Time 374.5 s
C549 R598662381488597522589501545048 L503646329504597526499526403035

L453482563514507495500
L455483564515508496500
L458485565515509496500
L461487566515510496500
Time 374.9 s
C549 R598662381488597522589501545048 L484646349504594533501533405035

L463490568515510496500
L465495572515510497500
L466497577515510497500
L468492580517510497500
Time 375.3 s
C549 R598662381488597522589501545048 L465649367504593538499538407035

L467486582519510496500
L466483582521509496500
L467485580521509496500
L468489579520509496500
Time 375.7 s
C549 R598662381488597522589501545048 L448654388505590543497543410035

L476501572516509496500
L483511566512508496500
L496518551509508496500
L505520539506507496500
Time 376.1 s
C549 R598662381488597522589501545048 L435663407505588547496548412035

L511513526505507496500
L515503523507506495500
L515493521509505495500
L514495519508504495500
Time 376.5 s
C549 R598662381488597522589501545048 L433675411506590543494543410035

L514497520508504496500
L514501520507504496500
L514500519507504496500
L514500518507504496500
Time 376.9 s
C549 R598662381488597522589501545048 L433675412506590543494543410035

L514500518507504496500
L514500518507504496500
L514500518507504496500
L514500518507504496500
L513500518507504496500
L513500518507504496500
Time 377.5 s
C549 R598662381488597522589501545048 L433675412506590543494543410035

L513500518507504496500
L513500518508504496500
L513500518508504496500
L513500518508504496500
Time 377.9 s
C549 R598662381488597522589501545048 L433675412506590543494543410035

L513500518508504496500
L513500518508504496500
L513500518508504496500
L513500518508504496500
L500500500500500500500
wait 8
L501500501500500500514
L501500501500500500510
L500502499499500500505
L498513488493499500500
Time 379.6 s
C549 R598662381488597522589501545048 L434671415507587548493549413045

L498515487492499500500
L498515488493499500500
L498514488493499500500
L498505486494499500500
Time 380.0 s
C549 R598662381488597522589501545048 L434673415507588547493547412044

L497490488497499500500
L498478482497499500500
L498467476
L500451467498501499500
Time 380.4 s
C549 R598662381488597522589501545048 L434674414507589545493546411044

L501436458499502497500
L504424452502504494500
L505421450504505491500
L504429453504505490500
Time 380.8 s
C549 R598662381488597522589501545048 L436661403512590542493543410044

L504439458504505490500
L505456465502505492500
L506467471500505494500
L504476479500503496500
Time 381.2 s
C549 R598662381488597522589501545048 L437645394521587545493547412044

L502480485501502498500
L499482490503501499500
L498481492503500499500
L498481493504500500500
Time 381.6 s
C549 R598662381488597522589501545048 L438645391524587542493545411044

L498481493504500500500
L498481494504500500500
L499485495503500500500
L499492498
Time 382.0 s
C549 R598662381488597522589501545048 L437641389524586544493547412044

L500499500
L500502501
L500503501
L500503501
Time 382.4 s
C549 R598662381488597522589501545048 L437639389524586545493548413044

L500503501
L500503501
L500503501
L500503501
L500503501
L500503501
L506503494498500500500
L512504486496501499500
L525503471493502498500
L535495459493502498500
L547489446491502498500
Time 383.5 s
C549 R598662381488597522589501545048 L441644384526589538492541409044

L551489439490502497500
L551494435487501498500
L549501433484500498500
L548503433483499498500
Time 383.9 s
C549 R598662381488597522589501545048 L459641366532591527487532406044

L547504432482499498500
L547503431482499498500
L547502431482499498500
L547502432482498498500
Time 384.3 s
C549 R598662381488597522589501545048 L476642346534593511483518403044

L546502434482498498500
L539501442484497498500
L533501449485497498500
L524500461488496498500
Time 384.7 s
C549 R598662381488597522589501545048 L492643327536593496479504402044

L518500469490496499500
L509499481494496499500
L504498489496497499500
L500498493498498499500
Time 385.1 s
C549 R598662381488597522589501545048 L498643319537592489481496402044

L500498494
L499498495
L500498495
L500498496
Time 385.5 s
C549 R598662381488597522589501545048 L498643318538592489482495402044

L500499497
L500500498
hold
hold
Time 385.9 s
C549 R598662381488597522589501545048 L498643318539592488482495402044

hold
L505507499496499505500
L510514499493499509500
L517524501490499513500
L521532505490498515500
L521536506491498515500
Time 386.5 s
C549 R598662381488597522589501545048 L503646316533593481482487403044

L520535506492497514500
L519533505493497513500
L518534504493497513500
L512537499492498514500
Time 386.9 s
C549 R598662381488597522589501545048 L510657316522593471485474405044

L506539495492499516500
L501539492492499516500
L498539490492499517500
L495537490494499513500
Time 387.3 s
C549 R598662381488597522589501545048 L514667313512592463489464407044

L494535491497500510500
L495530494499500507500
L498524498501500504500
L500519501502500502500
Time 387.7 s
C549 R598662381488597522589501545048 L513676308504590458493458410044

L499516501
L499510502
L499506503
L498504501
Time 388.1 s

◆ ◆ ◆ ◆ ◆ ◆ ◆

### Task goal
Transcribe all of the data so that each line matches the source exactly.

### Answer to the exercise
Time 374.5 s
C549 R598662381488597522589501545048 L503646329504597526499526403035

L453482563514507495500
L455483564515508496500
L458485565515509496500
L461487566515510496500
Time 374.9 s
C549 R598662381488597522589501545048 L484646349504594533501533405035

L463490568515510496500
L465495572515510497500
L466497577515510497500
L468492580517510497500
Time 375.3 s
C549 R598662381488597522589501545048 L465649367504593538499538407035

L467486582519510496500
L466483582521509496500
L467485580521509496500
L468489579520509496500
Time 375.7 s
C549 R598662381488597522589501545048 L448654388505590543497543410035

L476501572516509496500
L483511566512508496500
L496518551509508496500
L505520539506507496500
Time 376.1 s
C549 R598662381488597522589501545048 L435663407505588547496548412035

L511513526505507496500
L515503523507506495500
L515493521509505495500
L514495519508504495500
Time 376.5 s
C549 R598662381488597522589501545048 L433675411506590543494543410035

L514497520508504496500
L514501520507504496500
L514500519507504496500
L514500518507504496500
Time 376.9 s
C549 R598662381488597522589501545048 L433675412506590543494543410035

L514500518507504496500
L514500518507504496500
L514500518507504496500
L514500518507504496500
L513500518507504496500
L513500518507504496500
Time 377.5 s
C549 R598662381488597522589501545048 L433675412506590543494543410035

L513500518507504496500
L513500518508504496500
L513500518508504496500
L513500518508504496500
Time 377.9 s
C549 R598662381488597522589501545048 L433675412506590543494543410035

L513500518508504496500
L513500518508504496500
L513500518508504496500
L513500518508504496500
L500500500500500500500
wait 8
L501500501500500500514
L501500501500500500510
L500502499499500500505
L498513488493499500500
Time 379.6 s
C549 R598662381488597522589501545048 L434671415507587548493549413045

L498515487492499500500
L498515488493499500500
L498514488493499500500
L498505486494499500500
Time 380.0 s
C549 R598662381488597522589501545048 L434673415507588547493547412044

L497490488497499500500
L498478482497499500500
L498467476
L500451467498501499500
Time 380.4 s
C549 R598662381488597522589501545048 L434674414507589545493546411044

L501436458499502497500
L504424452502504494500
L505421450504505491500
L504429453504505490500
Time 380.8 s
C549 R598662381488597522589501545048 L436661403512590542493543410044

L504439458504505490500
L505456465502505492500
L506467471500505494500
L504476479500503496500
Time 381.2 s
C549 R598662381488597522589501545048 L437645394521587545493547412044

L502480485501502498500
L499482490503501499500
L498481492503500499500
L498481493504500500500
Time 381.6 s
C549 R598662381488597522589501545048 L438645391524587542493545411044

L498481493504500500500
L498481494504500500500
L499485495503500500500
L499492498
Time 382.0 s
C549 R598662381488597522589501545048 L437641389524586544493547412044

L500499500
L500502501
L500503501
L500503501
Time 382.4 s
C549 R598662381488597522589501545048 L437639389524586545493548413044

L500503501
L500503501
L500503501
L500503501
L500503501
L500503501
L506503494498500500500
L512504486496501499500
L525503471493502498500
L535495459493502498500
L547489446491502498500
Time 383.5 s
C549 R598662381488597522589501545048 L441644384526589538492541409044

L551489439490502497500
L551494435487501498500
L549501433484500498500
L548503433483499498500
Time 383.9 s
C549 R598662381488597522589501545048 L459641366532591527487532406044

L547504432482499498500
L547503431482499498500
L547502431482499498500
L547502432482498498500
Time 384.3 s
C549 R598662381488597522589501545048 L476642346534593511483518403044

L546502434482498498500
L539501442484497498500
L533501449485497498500
L524500461488496498500
Time 384.7 s
C549 R598662381488597522589501545048 L492643327536593496479504402044

L518500469490496499500
L509499481494496499500
L504498489496497499500
L500498493498498499500
Time 385.1 s
C549 R598662381488597522589501545048 L498643319537592489481496402044

L500498494
L499498495
L500498495
L500498496
Time 385.5 s
C549 R598662381488597522589501545048 L498643318538592489482495402044

L500499497
L500500498
hold
hold
Time 385.9 s
C549 R598662381488597522589501545048 L498643318539592488482495402044

hold
L505507499496499505500
L510514499493499509500
L517524501490499513500
L521532505490498515500
L521536506491498515500
Time 386.5 s
C549 R598662381488597522589501545048 L503646316533593481482487403044

L520535506492497514500
L519533505493497513500
L518534504493497513500
L512537499492498514500
Time 386.9 s
C549 R598662381488597522589501545048 L510657316522593471485474405044

L506539495492499516500
L501539492492499516500
L498539490492499517500
L495537490494499513500
Time 387.3 s
C549 R598662381488597522589501545048 L514667313512592463489464407044

L494535491497500510500
L495530494499500507500
L498524498501500504500
L500519501502500502500
Time 387.7 s
C549 R598662381488597522589501545048 L513676308504590458493458410044

L499516501
L499510502
L499506503
L498504501
Time 388.1 s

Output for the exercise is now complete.